Good Evening, Miss Dietrich

>Marlene Dietrich in 1932Marlene Dietrich’s bisexual exploits, her fondness for butch drag and her medal-winning heroism in the Second World War have added to the legend that has already enthralled several generations of gay men, stretching right back to Weimar Germany, where Marlene’s career began.
It was in the Berlin of the 1920s that the aspiring actress would be seen at the drag balls that were popular at the time. She found international fame with The Blue Angel and went on to make more than 50 other Hollywood pictures.
As Hitler came to power, Marlene was quick to realise that this was the twentieth century’s biggest monster, and she renounced her German nationality and became an American citizen. “If that is what being German involves,” she said, referring to the Nazi regime, “then I am no longer German”.
After the War she embarked on her third career as a cabaret artist. Her one-woman show, which she perfected with the help of Burt Bacharach, became a phenomenon, and she toured around the world with it for twenty years.
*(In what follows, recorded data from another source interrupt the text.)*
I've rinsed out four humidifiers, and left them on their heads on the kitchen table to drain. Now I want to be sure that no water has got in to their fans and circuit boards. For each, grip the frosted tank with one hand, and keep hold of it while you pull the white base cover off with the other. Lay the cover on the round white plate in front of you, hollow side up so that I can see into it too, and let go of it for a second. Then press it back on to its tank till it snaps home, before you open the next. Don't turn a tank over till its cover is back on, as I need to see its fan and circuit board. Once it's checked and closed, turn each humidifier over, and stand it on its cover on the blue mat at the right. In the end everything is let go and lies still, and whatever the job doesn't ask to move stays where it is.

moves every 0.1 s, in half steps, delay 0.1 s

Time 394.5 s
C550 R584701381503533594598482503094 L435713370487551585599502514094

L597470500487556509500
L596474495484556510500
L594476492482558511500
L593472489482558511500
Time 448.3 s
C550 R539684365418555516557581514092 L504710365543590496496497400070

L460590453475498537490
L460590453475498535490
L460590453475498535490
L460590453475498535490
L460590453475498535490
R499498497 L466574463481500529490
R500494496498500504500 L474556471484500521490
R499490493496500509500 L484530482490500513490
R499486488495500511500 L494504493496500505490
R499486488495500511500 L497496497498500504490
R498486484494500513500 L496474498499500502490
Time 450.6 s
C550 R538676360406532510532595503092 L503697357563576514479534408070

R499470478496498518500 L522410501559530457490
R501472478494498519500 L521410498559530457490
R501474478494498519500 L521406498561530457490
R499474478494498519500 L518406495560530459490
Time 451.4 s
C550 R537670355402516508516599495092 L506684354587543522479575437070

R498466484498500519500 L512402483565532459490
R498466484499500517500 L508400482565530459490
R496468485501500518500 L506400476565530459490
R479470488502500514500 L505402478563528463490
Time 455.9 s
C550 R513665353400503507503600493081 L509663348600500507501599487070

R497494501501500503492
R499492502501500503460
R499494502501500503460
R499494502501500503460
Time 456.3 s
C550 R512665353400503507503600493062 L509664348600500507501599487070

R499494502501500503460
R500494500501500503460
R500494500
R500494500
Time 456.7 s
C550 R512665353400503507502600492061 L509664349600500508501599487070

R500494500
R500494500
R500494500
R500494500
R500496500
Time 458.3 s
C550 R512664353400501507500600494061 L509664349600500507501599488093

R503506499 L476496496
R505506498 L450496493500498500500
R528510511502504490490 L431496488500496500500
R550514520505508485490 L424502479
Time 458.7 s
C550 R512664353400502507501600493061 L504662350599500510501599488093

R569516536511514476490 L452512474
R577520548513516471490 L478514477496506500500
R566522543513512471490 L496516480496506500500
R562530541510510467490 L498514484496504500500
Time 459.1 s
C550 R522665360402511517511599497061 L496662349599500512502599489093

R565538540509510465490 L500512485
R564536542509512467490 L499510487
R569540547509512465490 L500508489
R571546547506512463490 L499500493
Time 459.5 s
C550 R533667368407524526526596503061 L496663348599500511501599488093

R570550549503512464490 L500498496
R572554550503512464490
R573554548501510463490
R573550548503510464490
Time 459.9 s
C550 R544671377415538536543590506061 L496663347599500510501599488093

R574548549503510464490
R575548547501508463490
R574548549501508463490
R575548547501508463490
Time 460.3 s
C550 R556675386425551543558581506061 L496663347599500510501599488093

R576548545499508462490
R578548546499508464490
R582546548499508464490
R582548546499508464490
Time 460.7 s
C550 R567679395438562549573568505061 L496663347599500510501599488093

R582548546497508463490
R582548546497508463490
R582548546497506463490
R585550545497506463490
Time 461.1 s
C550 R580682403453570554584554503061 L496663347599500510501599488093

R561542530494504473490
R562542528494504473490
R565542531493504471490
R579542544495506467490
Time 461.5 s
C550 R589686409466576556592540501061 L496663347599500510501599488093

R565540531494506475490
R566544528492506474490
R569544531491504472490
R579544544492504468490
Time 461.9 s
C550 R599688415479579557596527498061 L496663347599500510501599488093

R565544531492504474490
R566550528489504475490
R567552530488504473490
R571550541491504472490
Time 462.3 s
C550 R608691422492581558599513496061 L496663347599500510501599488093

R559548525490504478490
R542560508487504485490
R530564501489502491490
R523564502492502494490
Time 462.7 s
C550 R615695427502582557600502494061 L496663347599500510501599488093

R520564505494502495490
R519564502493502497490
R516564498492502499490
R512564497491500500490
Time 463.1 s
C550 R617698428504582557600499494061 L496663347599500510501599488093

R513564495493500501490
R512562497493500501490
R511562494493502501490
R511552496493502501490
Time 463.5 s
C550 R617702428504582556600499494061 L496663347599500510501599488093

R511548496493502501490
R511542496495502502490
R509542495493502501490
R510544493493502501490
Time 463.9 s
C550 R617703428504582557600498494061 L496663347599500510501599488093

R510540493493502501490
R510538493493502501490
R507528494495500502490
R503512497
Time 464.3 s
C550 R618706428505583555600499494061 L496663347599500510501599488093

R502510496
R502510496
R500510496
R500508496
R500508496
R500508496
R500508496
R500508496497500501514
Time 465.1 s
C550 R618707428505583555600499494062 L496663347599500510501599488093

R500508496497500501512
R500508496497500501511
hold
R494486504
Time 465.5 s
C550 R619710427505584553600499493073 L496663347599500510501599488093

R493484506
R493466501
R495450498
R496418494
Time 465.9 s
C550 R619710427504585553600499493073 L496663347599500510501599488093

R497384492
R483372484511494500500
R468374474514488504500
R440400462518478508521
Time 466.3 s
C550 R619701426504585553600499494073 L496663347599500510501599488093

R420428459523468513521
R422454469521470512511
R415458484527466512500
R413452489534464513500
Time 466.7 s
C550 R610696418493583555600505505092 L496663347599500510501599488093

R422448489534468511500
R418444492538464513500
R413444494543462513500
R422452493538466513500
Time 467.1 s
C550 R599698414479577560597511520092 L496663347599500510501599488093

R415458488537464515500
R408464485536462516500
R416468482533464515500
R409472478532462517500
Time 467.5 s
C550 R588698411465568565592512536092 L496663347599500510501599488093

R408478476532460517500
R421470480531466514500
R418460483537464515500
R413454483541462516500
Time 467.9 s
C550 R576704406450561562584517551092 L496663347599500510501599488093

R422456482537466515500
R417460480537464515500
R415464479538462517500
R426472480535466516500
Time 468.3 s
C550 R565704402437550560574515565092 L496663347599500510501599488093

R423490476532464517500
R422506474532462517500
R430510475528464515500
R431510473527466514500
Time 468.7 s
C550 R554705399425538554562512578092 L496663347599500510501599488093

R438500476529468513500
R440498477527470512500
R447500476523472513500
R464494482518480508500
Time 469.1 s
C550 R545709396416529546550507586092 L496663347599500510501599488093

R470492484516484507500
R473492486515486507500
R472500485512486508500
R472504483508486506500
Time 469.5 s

“Good Evening, Miss Dietrich”, hosted by the Gay and Lesbian Humanist Association (GALHA) and presented by Terry Sanderson, takes up the theme of this year’s Pride in London (“Icons”) and examines the varied and extraordinary life of this great entertainer who has a strong and lasting fascination among both gay men and women.
This tribute evening shows Marlene in her many guises. From her first screen test for von Sternberg, to a full performance of her famous show (recorded in 1963 by Swedish Television) the audience is taken on a trip through the 20th century to explore Marlene’s fantastic film career, her war work and her music.